Тогда-то и состоялся у Михаила Глинского шутливо-откровенный разговор с племянницей по поводу их многолетних неудачных попыток с государем стать матерью и отцом младенца-престолонаследника. «Пройдем с государем паломниками по северным, монастыря, молясь о чадородии…» – сказала Елена. «А, может, надобно не только молиться и паломничать, но помочь святости чадородия другими, более испытанными способами по примеру слабых на отцовство латинских королей и курфирстов» – изволил шутить князь Глинский. «Вот, если снова вернемся ни с чем после паломничества и молитв святых отцов за нас с государем, тогда и вернемся к этому разговору» – сказала Елена и густо покраснела.
«Дело говоришь, племянница, а то от одних пылких взглядов и ответных улыбок младенцы не зачинаются, – шутковал дядя, – Ничего кроме сырости в портах от взглядов с улыбками не рождается, да и то в молодые годы, а с годами – вообще, ничего, одно светлое неказистое ничто… Так-то, дорогая племянница…»

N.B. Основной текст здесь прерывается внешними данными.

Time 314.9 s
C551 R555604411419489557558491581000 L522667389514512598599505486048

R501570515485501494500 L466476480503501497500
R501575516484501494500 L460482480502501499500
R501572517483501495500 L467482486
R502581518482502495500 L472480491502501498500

То, что великая княгиня Елена влюблена в князя Ивана Федоровича Овчину-Телепнева-Оболенского, а тот влюблен в его племянницу, Михаилу Глинскому было очевидно гораздо раньше ее признания о готовности вступить с ним в тайный адюльтер в случае последней неудачной попытки великокняжеской четы – зачать в ходе паломничества по монастырям. Но тогда все вдруг мистическим образом разрешилось. Елена зачала и разрешилась бременем, родив государю престолонаследника Ивана.

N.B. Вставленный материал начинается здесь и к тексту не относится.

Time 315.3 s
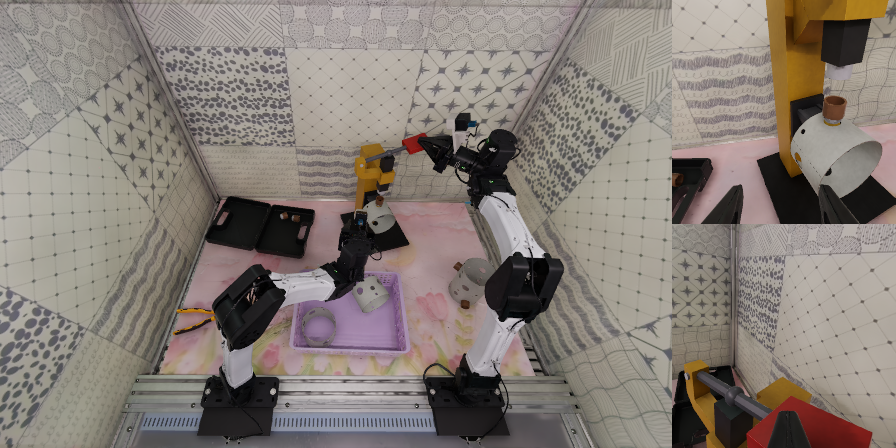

«Мужская помощь молодого заместителя старому государю не понадобилась, – констатировал Глинский, – только любовь, если уж она возникла, разгорелась от незаметной искорки, то своим пламенем все равно опалит сердца влюбленных, а то и сожжет их напрочь, к чертовой матери…»
Князь Михаил понимал, что скучавшая не столько по почившему мужу-государю, а сколько по вздыхающему по ней молодому князю Овчине, запуганная возникшими интригами вокруг престола и ее младенца Ивана, чувствовавшая себя одиноко и беззащитно во дворце, великая княгиня может даже до сороковин мужа привязаться к Овчине, сойтись с ним. Ведь не все в Москве верили в русские сказки, что молитвы монахов о чадородии великой княгини помогли рождению сначала одного наследника Ивана, потом другого, Юрия. Догадывался Глинский о том, что стоит племяннице приблизить к себе фаворита, и пойдут по двору, по Москве слухи об отцовстве младенца-государя воеводы Ивана Федоровича Овчины-Телепнева-Оболенского. Но Глинский на несколько ходов просчитал возможности приближения фаворита Овчины к престолу и был уверен, что его влияние на племянницу все же будет сильнее влияния фаворита.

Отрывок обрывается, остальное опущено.